Die technischen Regeln für Gefahrstoffe (TRGS) geben den Stand der sicherheitstechnischen, arbeitsmedizinischen, hygienischen sowie arbeitswissenschaftlichen Anforderungen an gefährliche Stoffe hinsichtlich Inverkehrbringen und Umgang wieder. Sie werden vom

Ausschuß für Gefahrstoffe (AGS)

aufgestellt und von ihm der Entwicklung entsprechend angepaßt. Die TRGS werden vom Bundesminister für Arbeit und Sozialordnung im Bundesarbeitsblatt und vom Bundesminister für Umwelt, Naturschutz und Reaktorsicherheit im Bundesgesundheitsblatt bekanntgegeben.

Diese Regel enthält Vorschläge bezüglich des Einsatzes von Ersatzstoffen und Ersatzverfahren und den Verwendungsbeschränkungen für Hydrazin in Wasser- und Dampfsystemen. Für den Umgang mit Hydrazin gilt die TRgA 550.

Es ist berücksichtigt, daß die in dieser TRGS vorgeschlagenen Maßnahmen vom Grundsatz her technisch geeignet sind. Das gesundheitliche Risiko wird durch ihre Anwendung verringert. Das ökologische Risiko ist berücksichtigt worden.

Die in dieser TRGS vorgenommene Klassifizierung "Keine Beurteilung möglich mangels ausreichender Datenlage" soll den Herstellern von Hydrazin-Ersatzstoffen die Chance eröffnen, durch nachträgliche Datengewinnung und Vorlage beim UA VII sowie beim AK "Toxikologie" des AGS ihre Produkte gegebenenfalls in die Kategorie "Als Ersatzstoff geeignet" eingruppieren zu lassen.

Im Einzelfall muß jedoch sorgfältig geprüft werden, welche der vorgeschlagenen Maßnahmen auch im Hinblick auf die betriebsspezifischen Besonderheiten geeignet und zumutbar sind. Eine Unterschreitung von Grenzwerten entbindet nicht von der Prüfung der Einsatzmöglichkeit der in dieser TRGS vorgeschlagenen Maßnahmen. Hinsichtlich des Anwendungsbereiches der Umgangsvorschriften der Gefahrstoffverordnung (GefStoffV) sowie allgemein geltenden Begriffsbestimmungen wird auf die §§ 14 und 15 der GefStoffV hingewiesen.

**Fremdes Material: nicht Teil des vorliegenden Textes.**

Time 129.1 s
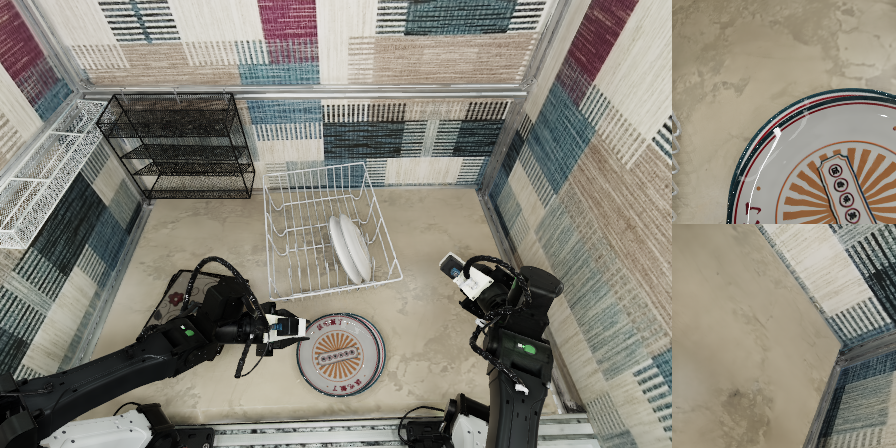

Vorschriften des Chemikaliengesetzes und der Verordnung über gefährliche Stoffe (GefStoffV) sind eingearbeitet und kursiv dargestellt.

Inhaltsübersicht (1)Abschnitt
  
Anwendungsbereich1
Begriffsbestimmungen2
Allgemeine Bestimmungen3
Stoffcharakteristik von Hydrazin4
Verwendung von Hydrazin5
Ersatzmaßnahmen6
Besondere Maßnahmen nach § 19 GefStoffV7
  
Toxikologische Bewertung der Ersatzstoffe für Hydrazin durch den Arbeitskreis "Toxikologie" des AGSAnlage 1
LiteraturAnhang 1
(1) Red. Anm.:
Nach der Bekanntmachung des BMWA vom 31. Dezember 2004 - IIIB3-35122 zur Anwendung der TRGS vor dem Hintergrund der neuen Gefahrstoffverordnung (BArbBl. 1/2005, S. 45) gilt:
"Die neue Gefahrstoffverordnung ist am 1.1.2005 in Kraft getreten. Es wird darauf hingewiesen, dass die Verordnung keine Übergangsbestimmungen für das technische Regelwerk (TRGS) enthält, da diesem nach § 8 Abs. l der Verordnung zukünftig eine andere rechtliche Bedeutung zukommt. Der neu zu berufende Ausschuss für Gefahrstoffe hat die Aufgabe festzustellen, welche der bisherigen TRGS - ggf. nach redaktioneller Anpassung - auch nach der neuen Verordnung weitergelten können und welche einer inhaltlichen Überarbeitung bedürfen. Die bisherigen technischen Regeln können jedoch auch künftig als Auslegungs- und Anwendungshilfe für die neue Verordnung herangezogen werden. Dabei ist jedoch zu beachten, dass die noch nicht überarbeiteten Technischen Regeln nicht im Widerspruch zu der neuen Verordnung stehen dürfen. Dies ist beispielsweise bei den bisherigen Festlegungen zur Auslöseschwelle oder zu den TRK-Werten gegeben. In solchen Fällen sind die entsprechenden Festlegungen im technischen Regelwerk als gegenstandslos zu betrachten."
(1) Red. Anm.:
Die Inhaltsübersicht wurde redaktionell angepasst.